Why This Matters For The Future Of Computing And Gaming

At first glance, a graph benchmark might sound like a niche high performance computing topic. But the implications reach much further into AI, cloud services and eventually user facing applications such as gaming.

Many high performance computing fields such as fluid dynamics and weather forecasting rely on similar sparse data structures and communication patterns to what Graph500 tests. For decades those workloads have been tied mainly to CPU based systems.
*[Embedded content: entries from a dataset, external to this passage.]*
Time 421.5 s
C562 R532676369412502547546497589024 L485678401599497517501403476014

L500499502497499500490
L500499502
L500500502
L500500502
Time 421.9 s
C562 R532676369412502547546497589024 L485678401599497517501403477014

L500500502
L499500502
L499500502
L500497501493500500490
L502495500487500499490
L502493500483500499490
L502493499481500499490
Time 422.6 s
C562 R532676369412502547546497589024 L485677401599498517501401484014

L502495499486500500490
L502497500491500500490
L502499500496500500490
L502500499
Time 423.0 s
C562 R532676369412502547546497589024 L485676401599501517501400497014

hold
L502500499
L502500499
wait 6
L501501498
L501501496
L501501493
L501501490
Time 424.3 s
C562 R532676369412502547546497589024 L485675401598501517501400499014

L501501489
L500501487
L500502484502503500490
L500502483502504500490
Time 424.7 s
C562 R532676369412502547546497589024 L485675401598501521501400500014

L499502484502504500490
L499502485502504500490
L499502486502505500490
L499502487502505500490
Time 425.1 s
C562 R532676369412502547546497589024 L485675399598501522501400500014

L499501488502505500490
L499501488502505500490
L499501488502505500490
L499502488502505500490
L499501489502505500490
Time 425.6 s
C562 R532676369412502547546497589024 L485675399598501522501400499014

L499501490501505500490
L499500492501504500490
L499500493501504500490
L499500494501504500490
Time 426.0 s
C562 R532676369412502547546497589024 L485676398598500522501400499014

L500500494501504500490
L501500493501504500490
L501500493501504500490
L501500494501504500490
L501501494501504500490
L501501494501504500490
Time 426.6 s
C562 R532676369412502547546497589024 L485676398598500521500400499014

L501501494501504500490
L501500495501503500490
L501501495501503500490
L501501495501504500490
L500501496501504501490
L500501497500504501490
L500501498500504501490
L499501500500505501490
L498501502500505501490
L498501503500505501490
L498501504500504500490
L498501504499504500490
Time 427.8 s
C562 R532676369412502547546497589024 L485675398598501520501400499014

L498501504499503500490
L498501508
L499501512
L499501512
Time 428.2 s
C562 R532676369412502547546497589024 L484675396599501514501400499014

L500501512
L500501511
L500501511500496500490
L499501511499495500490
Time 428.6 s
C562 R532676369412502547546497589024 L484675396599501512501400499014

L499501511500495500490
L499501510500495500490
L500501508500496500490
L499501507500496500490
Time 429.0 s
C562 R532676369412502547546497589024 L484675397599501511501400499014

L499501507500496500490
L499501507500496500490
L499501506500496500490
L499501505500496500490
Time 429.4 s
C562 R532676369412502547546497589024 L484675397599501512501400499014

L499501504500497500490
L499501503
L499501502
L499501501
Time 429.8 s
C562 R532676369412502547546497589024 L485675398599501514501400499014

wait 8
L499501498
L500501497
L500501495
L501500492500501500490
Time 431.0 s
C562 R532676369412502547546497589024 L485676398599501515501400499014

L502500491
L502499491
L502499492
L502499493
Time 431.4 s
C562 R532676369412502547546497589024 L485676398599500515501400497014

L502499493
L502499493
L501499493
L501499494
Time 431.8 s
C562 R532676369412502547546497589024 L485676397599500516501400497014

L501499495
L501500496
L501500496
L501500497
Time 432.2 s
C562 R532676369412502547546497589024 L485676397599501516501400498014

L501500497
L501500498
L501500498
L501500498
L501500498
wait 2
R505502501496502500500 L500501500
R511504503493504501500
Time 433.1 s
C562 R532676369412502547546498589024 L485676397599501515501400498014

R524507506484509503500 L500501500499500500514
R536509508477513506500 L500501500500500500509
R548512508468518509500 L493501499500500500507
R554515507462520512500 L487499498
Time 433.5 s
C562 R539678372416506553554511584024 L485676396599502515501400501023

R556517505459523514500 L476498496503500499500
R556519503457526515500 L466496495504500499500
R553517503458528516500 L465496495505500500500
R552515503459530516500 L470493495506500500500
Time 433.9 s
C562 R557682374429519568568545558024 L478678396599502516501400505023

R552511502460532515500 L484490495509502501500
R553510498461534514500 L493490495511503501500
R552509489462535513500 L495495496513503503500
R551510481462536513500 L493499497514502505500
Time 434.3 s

NVIDIA’s top result on Graph500 and two other entries it has in the top ten show that GPUs can now handle these massive irregular workloads efficiently.

For the wider tech and gaming ecosystem, this points toward a future where commercially available GPU clusters can power huge simulations, real time analytics and graph heavy AI models that support next generation experiences. As cloud providers like CoreWeave make these GPU packed clusters more accessible, studios and developers will be able to tap into supercomputer class performance without building their own on premises systems.

In short, this record is more than a trophy. It is proof that GPU centric architectures are evolving beyond dense AI training into the complex, irregular workloads that underpin many modern applications. That shift will unlock new possibilities for everything from recommendation systems and security tools to large scale online worlds and cloud powered game logic.